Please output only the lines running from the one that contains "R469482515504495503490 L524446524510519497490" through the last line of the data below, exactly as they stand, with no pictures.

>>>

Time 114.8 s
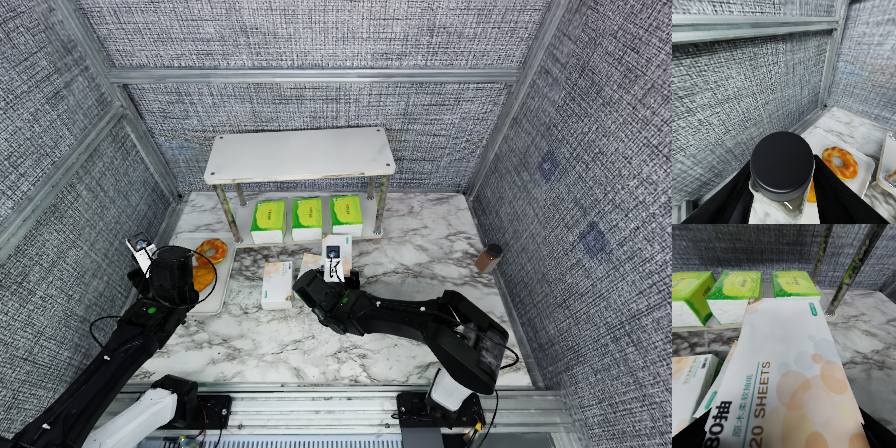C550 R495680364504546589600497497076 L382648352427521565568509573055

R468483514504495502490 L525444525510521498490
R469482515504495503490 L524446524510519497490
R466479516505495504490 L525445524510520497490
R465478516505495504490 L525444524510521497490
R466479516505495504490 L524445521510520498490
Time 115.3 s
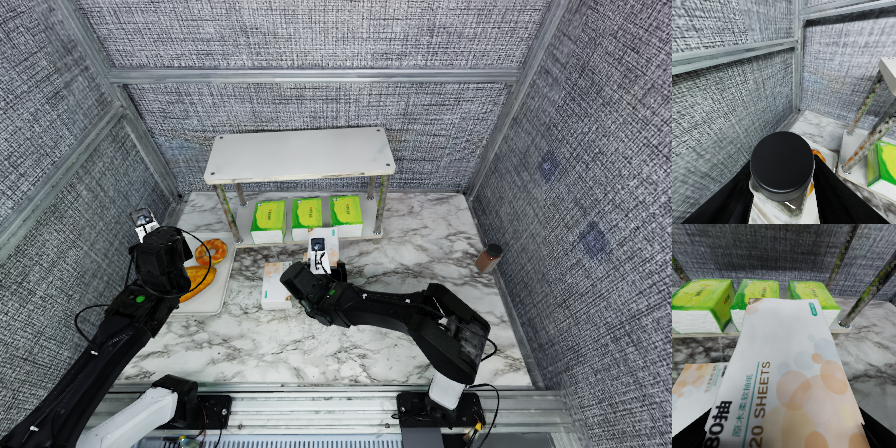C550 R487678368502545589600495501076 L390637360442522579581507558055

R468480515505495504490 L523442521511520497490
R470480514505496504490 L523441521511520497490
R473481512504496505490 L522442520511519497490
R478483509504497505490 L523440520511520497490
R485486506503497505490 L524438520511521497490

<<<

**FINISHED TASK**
R469482515504495503490 L524446524510519497490
R466479516505495504490 L525445524510520497490
R465478516505495504490 L525444524510521497490
R466479516505495504490 L524445521510520498490
Time 115.3 s
C550 R487678368502545589600495501076 L390637360442522579581507558055

R468480515505495504490 L523442521511520497490
R470480514505496504490 L523441521511520497490
R473481512504496505490 L522442520511519497490
R478483509504497505490 L523440520511520497490
R485486506503497505490 L524438520511521497490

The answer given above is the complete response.